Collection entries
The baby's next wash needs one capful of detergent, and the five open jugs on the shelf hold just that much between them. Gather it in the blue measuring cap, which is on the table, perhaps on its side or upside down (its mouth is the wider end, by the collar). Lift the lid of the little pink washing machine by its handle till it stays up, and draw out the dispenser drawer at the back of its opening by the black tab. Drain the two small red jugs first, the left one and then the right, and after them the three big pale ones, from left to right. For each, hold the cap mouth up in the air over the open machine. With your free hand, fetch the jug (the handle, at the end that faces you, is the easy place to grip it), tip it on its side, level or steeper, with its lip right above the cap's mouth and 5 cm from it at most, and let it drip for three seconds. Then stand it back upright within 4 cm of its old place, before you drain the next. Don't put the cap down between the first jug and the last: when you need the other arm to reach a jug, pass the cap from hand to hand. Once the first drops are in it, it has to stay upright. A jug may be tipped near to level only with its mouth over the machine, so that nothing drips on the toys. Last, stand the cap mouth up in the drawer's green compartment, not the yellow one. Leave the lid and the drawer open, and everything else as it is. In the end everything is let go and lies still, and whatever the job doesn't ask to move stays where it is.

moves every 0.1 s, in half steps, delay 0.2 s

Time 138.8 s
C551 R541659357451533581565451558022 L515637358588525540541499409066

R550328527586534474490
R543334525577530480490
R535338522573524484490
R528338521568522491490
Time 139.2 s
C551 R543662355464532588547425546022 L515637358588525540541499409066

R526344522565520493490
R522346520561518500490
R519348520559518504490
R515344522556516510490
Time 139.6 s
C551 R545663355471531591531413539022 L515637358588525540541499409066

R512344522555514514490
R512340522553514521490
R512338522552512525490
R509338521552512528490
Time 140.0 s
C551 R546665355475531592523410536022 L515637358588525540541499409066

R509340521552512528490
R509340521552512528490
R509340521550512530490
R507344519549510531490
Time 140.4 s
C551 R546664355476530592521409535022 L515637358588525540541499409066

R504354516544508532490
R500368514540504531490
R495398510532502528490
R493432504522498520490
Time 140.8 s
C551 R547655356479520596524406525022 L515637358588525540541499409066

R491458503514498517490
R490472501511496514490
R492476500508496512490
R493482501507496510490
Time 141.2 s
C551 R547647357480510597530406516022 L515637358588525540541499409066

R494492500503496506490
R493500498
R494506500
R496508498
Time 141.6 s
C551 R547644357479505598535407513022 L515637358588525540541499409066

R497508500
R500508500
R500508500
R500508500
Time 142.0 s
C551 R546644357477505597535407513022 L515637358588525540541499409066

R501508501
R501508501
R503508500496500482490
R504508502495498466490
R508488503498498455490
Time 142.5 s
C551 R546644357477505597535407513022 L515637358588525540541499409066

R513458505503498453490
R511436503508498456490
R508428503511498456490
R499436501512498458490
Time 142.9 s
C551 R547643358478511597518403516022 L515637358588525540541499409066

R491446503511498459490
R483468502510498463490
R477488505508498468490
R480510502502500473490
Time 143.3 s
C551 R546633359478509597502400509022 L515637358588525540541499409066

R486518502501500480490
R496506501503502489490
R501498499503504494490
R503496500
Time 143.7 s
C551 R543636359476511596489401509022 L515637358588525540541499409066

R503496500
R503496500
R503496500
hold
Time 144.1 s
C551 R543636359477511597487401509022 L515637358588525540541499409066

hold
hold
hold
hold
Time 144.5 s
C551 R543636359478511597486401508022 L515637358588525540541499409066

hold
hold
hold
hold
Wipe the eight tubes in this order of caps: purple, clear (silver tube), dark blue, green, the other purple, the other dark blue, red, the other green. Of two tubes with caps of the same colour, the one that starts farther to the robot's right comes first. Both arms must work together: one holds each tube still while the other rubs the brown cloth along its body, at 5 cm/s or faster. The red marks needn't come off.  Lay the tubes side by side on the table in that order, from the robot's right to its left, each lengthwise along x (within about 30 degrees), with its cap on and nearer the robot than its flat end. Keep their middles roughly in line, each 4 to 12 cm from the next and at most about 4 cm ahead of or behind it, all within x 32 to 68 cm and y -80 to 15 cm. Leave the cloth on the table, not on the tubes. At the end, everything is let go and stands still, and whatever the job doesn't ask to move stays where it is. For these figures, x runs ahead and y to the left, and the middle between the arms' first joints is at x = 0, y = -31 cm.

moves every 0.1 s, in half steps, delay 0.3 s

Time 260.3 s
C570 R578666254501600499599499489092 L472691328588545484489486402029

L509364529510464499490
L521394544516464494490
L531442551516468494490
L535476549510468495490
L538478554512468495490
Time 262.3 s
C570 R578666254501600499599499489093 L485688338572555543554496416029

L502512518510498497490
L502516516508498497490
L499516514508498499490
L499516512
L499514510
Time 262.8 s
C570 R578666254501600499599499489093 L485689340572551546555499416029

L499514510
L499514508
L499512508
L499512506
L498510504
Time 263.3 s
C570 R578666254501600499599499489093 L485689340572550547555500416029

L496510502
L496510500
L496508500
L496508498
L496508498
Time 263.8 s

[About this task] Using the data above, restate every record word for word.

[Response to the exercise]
The baby's next wash needs one capful of detergent, and the five open jugs on the shelf hold just that much between them. Gather it in the blue measuring cap, which is on the table, perhaps on its side or upside down (its mouth is the wider end, by the collar). Lift the lid of the little pink washing machine by its handle till it stays up, and draw out the dispenser drawer at the back of its opening by the black tab. Drain the two small red jugs first, the left one and then the right, and after them the three big pale ones, from left to right. For each, hold the cap mouth up in the air over the open machine. With your free hand, fetch the jug (the handle, at the end that faces you, is the easy place to grip it), tip it on its side, level or steeper, with its lip right above the cap's mouth and 5 cm from it at most, and let it drip for three seconds. Then stand it back upright within 4 cm of its old place, before you drain the next. Don't put the cap down between the first jug and the last: when you need the other arm to reach a jug, pass the cap from hand to hand. Once the first drops are in it, it has to stay upright. A jug may be tipped near to level only with its mouth over the machine, so that nothing drips on the toys. Last, stand the cap mouth up in the drawer's green compartment, not the yellow one. Leave the lid and the drawer open, and everything else as it is. In the end everything is let go and lies still, and whatever the job doesn't ask to move stays where it is.

moves every 0.1 s, in half steps, delay 0.2 s

Time 138.8 s
C551 R541659357451533581565451558022 L515637358588525540541499409066

R550328527586534474490
R543334525577530480490
R535338522573524484490
R528338521568522491490
Time 139.2 s
C551 R543662355464532588547425546022 L515637358588525540541499409066

R526344522565520493490
R522346520561518500490
R519348520559518504490
R515344522556516510490
Time 139.6 s
C551 R545663355471531591531413539022 L515637358588525540541499409066

R512344522555514514490
R512340522553514521490
R512338522552512525490
R509338521552512528490
Time 140.0 s
C551 R546665355475531592523410536022 L515637358588525540541499409066

R509340521552512528490
R509340521552512528490
R509340521550512530490
R507344519549510531490
Time 140.4 s
C551 R546664355476530592521409535022 L515637358588525540541499409066

R504354516544508532490
R500368514540504531490
R495398510532502528490
R493432504522498520490
Time 140.8 s
C551 R547655356479520596524406525022 L515637358588525540541499409066

R491458503514498517490
R490472501511496514490
R492476500508496512490
R493482501507496510490
Time 141.2 s
C551 R547647357480510597530406516022 L515637358588525540541499409066

R494492500503496506490
R493500498
R494506500
R496508498
Time 141.6 s
C551 R547644357479505598535407513022 L515637358588525540541499409066

R497508500
R500508500
R500508500
R500508500
Time 142.0 s
C551 R546644357477505597535407513022 L515637358588525540541499409066

R501508501
R501508501
R503508500496500482490
R504508502495498466490
R508488503498498455490
Time 142.5 s
C551 R546644357477505597535407513022 L515637358588525540541499409066

R513458505503498453490
R511436503508498456490
R508428503511498456490
R499436501512498458490
Time 142.9 s
C551 R547643358478511597518403516022 L515637358588525540541499409066

R491446503511498459490
R483468502510498463490
R477488505508498468490
R480510502502500473490
Time 143.3 s
C551 R546633359478509597502400509022 L515637358588525540541499409066

R486518502501500480490
R496506501503502489490
R501498499503504494490
R503496500
Time 143.7 s
C551 R543636359476511596489401509022 L515637358588525540541499409066

R503496500
R503496500
R503496500
hold
Time 144.1 s
C551 R543636359477511597487401509022 L515637358588525540541499409066

hold
hold
hold
hold
Time 144.5 s
C551 R543636359478511597486401508022 L515637358588525540541499409066

hold
hold
hold
hold
Wipe the eight tubes in this order of caps: purple, clear (silver tube), dark blue, green, the other purple, the other dark blue, red, the other green. Of two tubes with caps of the same colour, the one that starts farther to the robot's right comes first. Both arms must work together: one holds each tube still while the other rubs the brown cloth along its body, at 5 cm/s or faster. The red marks needn't come off.  Lay the tubes side by side on the table in that order, from the robot's right to its left, each lengthwise along x (within about 30 degrees), with its cap on and nearer the robot than its flat end. Keep their middles roughly in line, each 4 to 12 cm from the next and at most about 4 cm ahead of or behind it, all within x 32 to 68 cm and y -80 to 15 cm. Leave the cloth on the table, not on the tubes. At the end, everything is let go and stands still, and whatever the job doesn't ask to move stays where it is. For these figures, x runs ahead and y to the left, and the middle between the arms' first joints is at x = 0, y = -31 cm.

moves every 0.1 s, in half steps, delay 0.3 s

Time 260.3 s
C570 R578666254501600499599499489092 L472691328588545484489486402029

L509364529510464499490
L521394544516464494490
L531442551516468494490
L535476549510468495490
L538478554512468495490
Time 262.3 s
C570 R578666254501600499599499489093 L485688338572555543554496416029

L502512518510498497490
L502516516508498497490
L499516514508498499490
L499516512
L499514510
Time 262.8 s
C570 R578666254501600499599499489093 L485689340572551546555499416029

L499514510
L499514508
L499512508
L499512506
L498510504
Time 263.3 s
C570 R578666254501600499599499489093 L485689340572550547555500416029

L496510502
L496510500
L496508500
L496508498
L496508498
Time 263.8 s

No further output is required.